Hydrogen – The Future of Mobility?

Within the engineering community, there is now broad consensus - supported by numerous studies - that battery electric vehicles (BEVs) more than compensate for their initially higher CO₂ footprint during production over the course of their entire life cycle. At the same time, BEVs still exhibit limitations, based on today’s state of technology, particularly with regard to driving range and refueling times. Liquid fuels such as diesel or gasoline offer high energy density, can be supplied quickly via existing infrastructure, and enable ranges of several hundred kilometers within just a few minutes.

Against this backdrop, alternative technologies alongside battery-electric mobility are gaining importance. These include synthetic fuels (so-called e-fuels) as well as hydrogen.

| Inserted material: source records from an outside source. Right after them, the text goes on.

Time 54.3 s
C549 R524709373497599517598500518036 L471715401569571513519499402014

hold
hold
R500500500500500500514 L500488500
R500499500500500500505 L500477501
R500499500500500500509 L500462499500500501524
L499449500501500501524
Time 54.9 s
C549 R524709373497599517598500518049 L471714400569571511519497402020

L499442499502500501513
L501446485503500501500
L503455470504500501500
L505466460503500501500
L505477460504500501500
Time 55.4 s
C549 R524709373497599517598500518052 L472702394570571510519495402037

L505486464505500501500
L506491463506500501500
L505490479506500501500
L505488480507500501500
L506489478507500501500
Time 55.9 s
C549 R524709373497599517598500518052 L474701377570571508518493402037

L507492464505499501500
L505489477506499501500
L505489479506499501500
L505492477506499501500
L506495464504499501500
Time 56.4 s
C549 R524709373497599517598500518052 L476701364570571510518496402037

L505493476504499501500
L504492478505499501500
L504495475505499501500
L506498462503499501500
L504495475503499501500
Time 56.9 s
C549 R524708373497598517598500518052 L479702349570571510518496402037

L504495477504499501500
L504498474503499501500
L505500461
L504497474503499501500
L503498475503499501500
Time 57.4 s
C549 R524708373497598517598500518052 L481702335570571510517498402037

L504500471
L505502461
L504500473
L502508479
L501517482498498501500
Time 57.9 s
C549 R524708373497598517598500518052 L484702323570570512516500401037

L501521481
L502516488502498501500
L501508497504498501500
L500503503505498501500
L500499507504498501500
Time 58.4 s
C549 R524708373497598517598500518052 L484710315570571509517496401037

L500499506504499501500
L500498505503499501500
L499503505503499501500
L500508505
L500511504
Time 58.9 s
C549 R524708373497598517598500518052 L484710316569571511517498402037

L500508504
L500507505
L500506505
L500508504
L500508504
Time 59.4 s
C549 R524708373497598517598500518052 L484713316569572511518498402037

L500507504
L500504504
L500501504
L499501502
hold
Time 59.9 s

Hydrogen can be produced relatively efficiently via electrolysis using water as the base material. It can serve either as a feedstock for the production of synthetic fuels or as an energy carrier in fuel cell systems. In a fuel cell, electrical energy is generated through the reaction of hydrogen with oxygen. Alternatively, hydrogen can also be used directly in internal combustion engines, where it combusts according to principles similar to those of a spark-ignition engine. The resulting exhaust gas consists almost entirely of water.

Each of these concepts presents its own technical and infrastructural challenges and is therefore not universally applicable. While the passenger car segment currently shows a clear development trend toward fully battery-electric powertrains, a variety of drivetrain concepts can be observed in the commercial vehicle sector, particularly for trucks and buses. Here, hydrogen combustion engines can represent a viable alternative, as parts of the existing infrastructure can continue to be utilized. In agricultural and off-highway applications, however, high energy demand and continuous power requirements meet limited charging or hydrogen infrastructure. As a result, major engine manufacturers are also advancing gas engine technologies.

IGEL has been involved in the development of hydrogen direct injection concepts as well as in engineering activities related to fuel cell systems. Drawing on our extensive experience in conventional internal combustion powertrains as well as electrified drivetrains, we understand the strengths and limitations of the various concepts and support our customers in identifying suitable solutions for their specific challenges.